As we can see the second entry has many P.

I want is the occurrence of characters between the last set of P, not the first occurrence (i.e., RFFFFFFFLF).

Also, the order of occurrence of the delimiting characters is not fixed.

Looking for solutions/hints on how to achieve this?

Update: Desired output, all set of strings between these delimiters (similar to the one shown) but adhering to the condition of the last occurrence as above

Update2: Expected output

['FFFFRRFFFFFFF',
 'RFFFFFFFLF',   # << this is where the output differs
 'RRFRRFFFFFFFFR',
 '',
 '']   # << the last E is 2 consecutive E with no other letters, hence should be empty
eyllanesc
  • 235,170
  • 19
  • 170
  • 241
okkhoy
  • 1,298
  • 3
  • 16
  • 29
  • 3
    What is your expected output? – Jab Jun 16 '19 at 09:29
  • Your desired output is not clear, but if you want to split on the last occurrence, try to replace ``partition`` with ``rpartition``. – AlCorreia Jun 16 '19 at 09:38
  • Sorry, the output should be all set of strings that are present between the delimiters; similar to the one given, but adhering to the condition on the last occurrence. (Updated the question) – okkhoy Jun 16 '19 at 09:43
  • Instead of describing what the output should look like, can you literally show the expected output? – Sweeper Jun 16 '19 at 09:50
  • Is it [like this](https://regex101.com/r/DWhrQM/1/) what you need? – bobble bubble Jun 16 '19 at 09:58
  • @bobblebubble No.

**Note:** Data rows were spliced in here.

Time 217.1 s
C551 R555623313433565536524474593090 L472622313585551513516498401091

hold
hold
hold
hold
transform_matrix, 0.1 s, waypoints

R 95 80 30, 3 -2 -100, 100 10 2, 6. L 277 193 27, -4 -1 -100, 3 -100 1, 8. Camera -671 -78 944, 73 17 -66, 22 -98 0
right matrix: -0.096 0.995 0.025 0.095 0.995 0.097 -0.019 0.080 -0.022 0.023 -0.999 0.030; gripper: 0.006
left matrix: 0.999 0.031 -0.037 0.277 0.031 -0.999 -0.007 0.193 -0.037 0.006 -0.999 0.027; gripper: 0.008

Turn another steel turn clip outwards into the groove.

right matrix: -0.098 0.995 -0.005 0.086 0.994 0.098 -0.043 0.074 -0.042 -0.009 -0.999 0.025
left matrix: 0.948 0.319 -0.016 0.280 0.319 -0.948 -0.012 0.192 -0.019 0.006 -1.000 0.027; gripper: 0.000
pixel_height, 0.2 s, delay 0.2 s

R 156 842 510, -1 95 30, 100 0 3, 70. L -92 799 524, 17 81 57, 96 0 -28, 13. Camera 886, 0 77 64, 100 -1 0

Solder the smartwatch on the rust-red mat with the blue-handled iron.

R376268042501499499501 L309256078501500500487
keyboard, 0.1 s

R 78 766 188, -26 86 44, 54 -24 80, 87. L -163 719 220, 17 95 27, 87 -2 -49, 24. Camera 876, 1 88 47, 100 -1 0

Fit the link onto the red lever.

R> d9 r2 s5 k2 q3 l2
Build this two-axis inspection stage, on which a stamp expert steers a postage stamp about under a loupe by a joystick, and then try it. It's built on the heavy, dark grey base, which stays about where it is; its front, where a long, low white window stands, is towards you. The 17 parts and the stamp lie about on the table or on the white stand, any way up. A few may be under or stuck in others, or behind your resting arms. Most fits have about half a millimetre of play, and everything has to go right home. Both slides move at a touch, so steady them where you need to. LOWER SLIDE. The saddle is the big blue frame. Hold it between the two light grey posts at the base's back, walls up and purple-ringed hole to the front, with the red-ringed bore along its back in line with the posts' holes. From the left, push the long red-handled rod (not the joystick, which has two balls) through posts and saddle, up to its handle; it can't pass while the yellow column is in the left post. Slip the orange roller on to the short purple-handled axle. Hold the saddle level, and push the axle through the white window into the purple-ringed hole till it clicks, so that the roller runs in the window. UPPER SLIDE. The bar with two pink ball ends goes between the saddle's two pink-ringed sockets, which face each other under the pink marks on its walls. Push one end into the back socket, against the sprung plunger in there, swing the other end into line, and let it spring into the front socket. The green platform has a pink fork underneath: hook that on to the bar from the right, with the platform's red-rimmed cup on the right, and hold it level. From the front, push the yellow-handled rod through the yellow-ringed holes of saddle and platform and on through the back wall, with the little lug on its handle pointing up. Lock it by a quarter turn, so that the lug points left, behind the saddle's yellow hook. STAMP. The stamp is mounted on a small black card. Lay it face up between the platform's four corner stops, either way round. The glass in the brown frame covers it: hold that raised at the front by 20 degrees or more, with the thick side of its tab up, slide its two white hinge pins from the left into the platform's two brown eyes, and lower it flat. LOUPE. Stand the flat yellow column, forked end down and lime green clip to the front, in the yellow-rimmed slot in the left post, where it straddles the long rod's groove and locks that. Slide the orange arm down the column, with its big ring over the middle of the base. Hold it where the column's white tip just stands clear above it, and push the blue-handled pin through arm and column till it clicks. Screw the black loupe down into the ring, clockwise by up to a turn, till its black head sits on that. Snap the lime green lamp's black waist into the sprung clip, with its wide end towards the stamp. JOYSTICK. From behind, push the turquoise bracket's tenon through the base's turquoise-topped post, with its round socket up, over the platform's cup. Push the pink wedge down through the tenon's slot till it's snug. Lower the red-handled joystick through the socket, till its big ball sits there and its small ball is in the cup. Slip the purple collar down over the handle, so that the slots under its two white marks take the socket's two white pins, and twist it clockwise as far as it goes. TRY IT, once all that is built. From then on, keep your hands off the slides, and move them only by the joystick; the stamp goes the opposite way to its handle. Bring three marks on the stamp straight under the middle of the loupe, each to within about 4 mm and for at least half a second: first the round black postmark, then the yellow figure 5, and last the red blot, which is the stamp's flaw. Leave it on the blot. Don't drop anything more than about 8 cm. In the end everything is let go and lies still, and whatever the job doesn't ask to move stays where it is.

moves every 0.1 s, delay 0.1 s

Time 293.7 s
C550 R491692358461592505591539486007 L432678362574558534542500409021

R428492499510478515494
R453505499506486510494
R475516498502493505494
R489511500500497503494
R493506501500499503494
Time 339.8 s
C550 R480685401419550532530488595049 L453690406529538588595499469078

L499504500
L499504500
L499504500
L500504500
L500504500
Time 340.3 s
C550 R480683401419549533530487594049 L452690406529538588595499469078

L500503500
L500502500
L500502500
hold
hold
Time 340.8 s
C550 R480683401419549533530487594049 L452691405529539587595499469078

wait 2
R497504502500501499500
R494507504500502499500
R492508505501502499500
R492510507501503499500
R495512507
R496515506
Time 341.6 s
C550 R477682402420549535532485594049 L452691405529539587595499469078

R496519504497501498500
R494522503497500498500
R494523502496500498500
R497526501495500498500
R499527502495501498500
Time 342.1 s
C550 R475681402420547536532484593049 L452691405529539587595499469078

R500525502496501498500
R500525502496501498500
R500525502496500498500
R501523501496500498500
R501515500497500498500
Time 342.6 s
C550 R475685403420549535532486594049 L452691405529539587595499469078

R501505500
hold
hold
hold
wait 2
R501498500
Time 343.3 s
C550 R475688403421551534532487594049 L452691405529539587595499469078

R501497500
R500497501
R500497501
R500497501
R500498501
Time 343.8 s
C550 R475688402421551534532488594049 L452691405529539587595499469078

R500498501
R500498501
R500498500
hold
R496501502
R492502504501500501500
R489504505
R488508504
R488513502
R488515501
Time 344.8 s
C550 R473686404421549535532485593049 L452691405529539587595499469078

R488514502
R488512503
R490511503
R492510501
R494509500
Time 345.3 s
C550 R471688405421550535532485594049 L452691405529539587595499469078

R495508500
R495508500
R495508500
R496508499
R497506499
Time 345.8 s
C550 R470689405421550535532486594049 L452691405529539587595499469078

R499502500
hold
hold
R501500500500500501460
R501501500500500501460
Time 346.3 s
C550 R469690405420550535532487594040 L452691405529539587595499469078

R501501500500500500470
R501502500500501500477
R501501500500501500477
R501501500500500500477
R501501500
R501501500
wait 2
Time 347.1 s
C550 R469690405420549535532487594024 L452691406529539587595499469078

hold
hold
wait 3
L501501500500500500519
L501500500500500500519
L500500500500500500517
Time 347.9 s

I updated the question with the expected output – okkhoy Jun 16 '19 at 10:00

4 Answers4

2

Sounds like you want to split at sequence from first character appearance until the last.

([PDQE])(?:.*\1)?

Have a try with split pattern at regex101 and a PHP Demo at 3v4l.org (should be similar in Python).

bobble bubble
  • 16,888
  • 3
  • 27
  • 46
1
import re

s = "FFFFRRFFFFFFFPPRRRRRRLLRLLRLLLPPFPPLPPLPPLFPPFFPFLRPFFRRLLRPFPRFFFFFFFLFDRRFRRFFFFFFFFRQEE"

def get_sequences(s):
    seen_delimiters = {c: ('', None) for c in 'PDQE'}
    order = 0
    for g in re.finditer(r'(.*?)([PDQE]|\Z)', s):
        if g[2]:
            if seen_delimiters[g[2][0]][1] == None:
                seen_delimiters[g[2][0]] = (g[1], order)
                order += 1
    return seen_delimiters

for k, (seq, order) in get_sequences(s).items():
    print('{}: order: {} seq: {}'.format(k, order, seq))

Prints:

P: order: 0 seq: FFFFRRFFFFFFF
D: order: 1 seq: RFFFFFFFLF
Q: order: 2 seq: RRFRRFFFFFFFFR
E: order: 3 seq: 

Update (for print sequences and delimiters enclosing):

import re
s = "FFFFRRFFFFFFFPPRRRRRRLLRLLRLLLPPFPPLPPLPPLFPPFFPFLRPFFRRLLRPFPRFFFFFFFLFDRRFRRFFFFFFFFRQEE"
for g in re.finditer(r'(.*?)([PDQE]+|\Z)', s):
    print(g[1], g[2])

Prints:

FFFFRRFFFFFFF PP
RRRRRRLLRLLRLLL PP
F PP
L PP
L PP
LF PP
FF P
FLR P
FFRRLLR P
F P
RFFFFFFFLF D
RRFRRFFFFFFFFR QEE
Andrej Kesely
  • 168,389
  • 15
  • 48
  • 91
  • This seems to be doing what I want. Let me test it with other inputs. I think there was a brief post you made earlier that captured the sequence of characters and the delimiter enclosing it. Can you add that as well to your answer, if possible? Thanks! – okkhoy Jun 16 '19 at 10:28
0

Use re.split with a character class [PQDE]:

import re

s = 'FFFFRRFFFFFFFPPRRRRRRLLRLLRLLLPPFPPLPPLPPLFPPFFPFLRPFFRRLLRPFPRFFFFFFFLFDRRFRRFFFFFFFFRQEE'    
sequences = re.split(r'[PQDE]', s)
print(sequences)

Output:

['FFFFRRFFFFFFF', '', 'RRRRRRLLRLLRLLL', '', 'F', '', 'L', '', 'L', '', 'LF', '', 'FF', 'FLR', 'FFRRLLR', 'F', 'RFFFFFFFLF', 'RRFRRFFFFFFFFR', '', '', '']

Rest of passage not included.